Inventory-purchase disclosures examined by Equilar present that two Tesla board members have purchased comparatively small numbers of shares which can be included in Equilar’s estimates of the administrators’ lifetime earnings. Denholm and Kathleen Wilson-Thompson purchased Tesla inventory that will be value about $6.8 million and almost $2.5 million, respectively, in the event that they nonetheless maintain the shares. For each administrators, that quantities to about 1% of Equilar’s lifetime compensation estimate.
Alphabet, Meta and Apple mentioned a few of their administrators had bought a few of the shares included in Equilar’s evaluation however declined additional touch upon administrators’ compensation. Nvidia, Microsoft and Amazon declined to remark.
‘WHAT MAKES TESLA DIRECTORS SO SPECIAL?’
No different Magnificent Seven agency has confronted authorized challenges just like Tesla over allegedly extreme compensation. The governance specialists Reuters interviewed mentioned inventory awards on the different six Massive Tech corporations have been consistent with trade norms on the time they have been granted.
Tesla’s comparatively beneficiant stock-option grants might compromise administrators’ oversight of the corporate and its CEO as a result of it discourages them from highlighting issues for concern of shedding their board seat, the consultants mentioned. They did not have the identical criticism for circumstances like that of Nvidia – the place board members have been initially compensated inside trade norms and solely noticed the worth of their inventory compensation soar after lengthy tenures presiding over transformational firm development.
The 2 Tesla board members on a committee to craft Musk’s newest pay package deal have been Denholm and Wilson-Thompson. Each have mentioned Tesla compensation accounts for the overwhelming majority of their wealth.

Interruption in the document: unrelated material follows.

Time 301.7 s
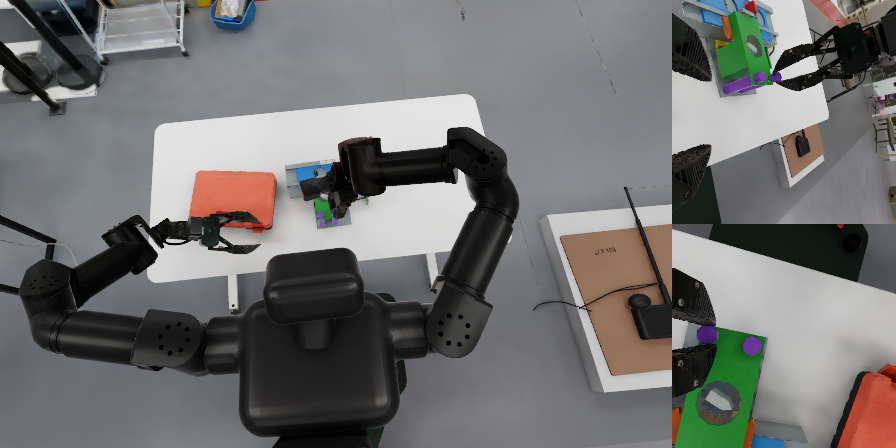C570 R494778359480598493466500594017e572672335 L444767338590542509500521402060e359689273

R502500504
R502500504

Denholm has led public-relations campaigns promoting shareholders on Musk’s compensation packages. She repeatedly warned that Musk would possibly depart the corporate – probably driving down its inventory – except shareholders accredited his newest record-setting package deal, which they did final month.

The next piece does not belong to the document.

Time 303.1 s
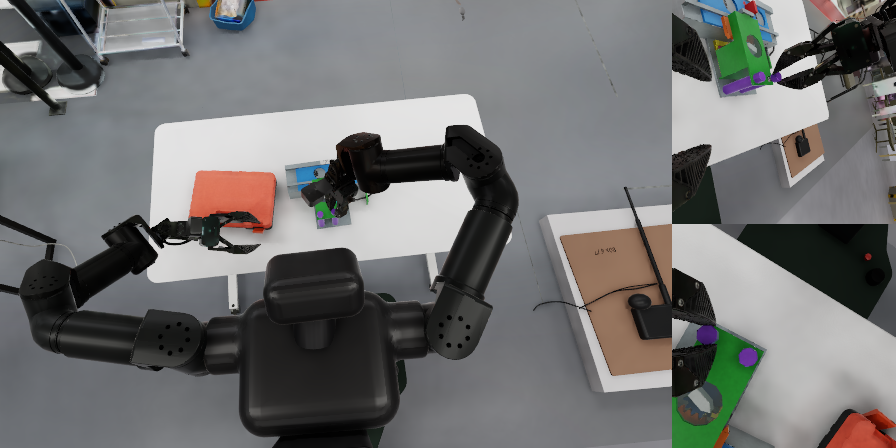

Wilson-Thompson, a former human-resources government, has made $234 million in seven years, Equilar discovered.
Denholm and Wilson-Thompson declined interview requests.
The governance consultants interviewed by Reuters mentioned administrators’ independence is especially compromised when a board seat gives a lot higher-than-standard compensation or represents the most important supply of a director’s wealth. Each are true for Denholm and Wilson-Thompson.
Chia, of Soundboard Governance, mentioned nothing about Tesla suggests its administrators deserve vastly larger pay than their friends. “It is the identical job as every other public firm,” he mentioned. “What makes Tesla administrators so particular?”
Reporting by Rachael Levy; extra reporting by Chris Kirkham. Modifying by Brian Thevenot and David Crawshaw.
Our Requirements: The Thomson Reuters Belief Ideas.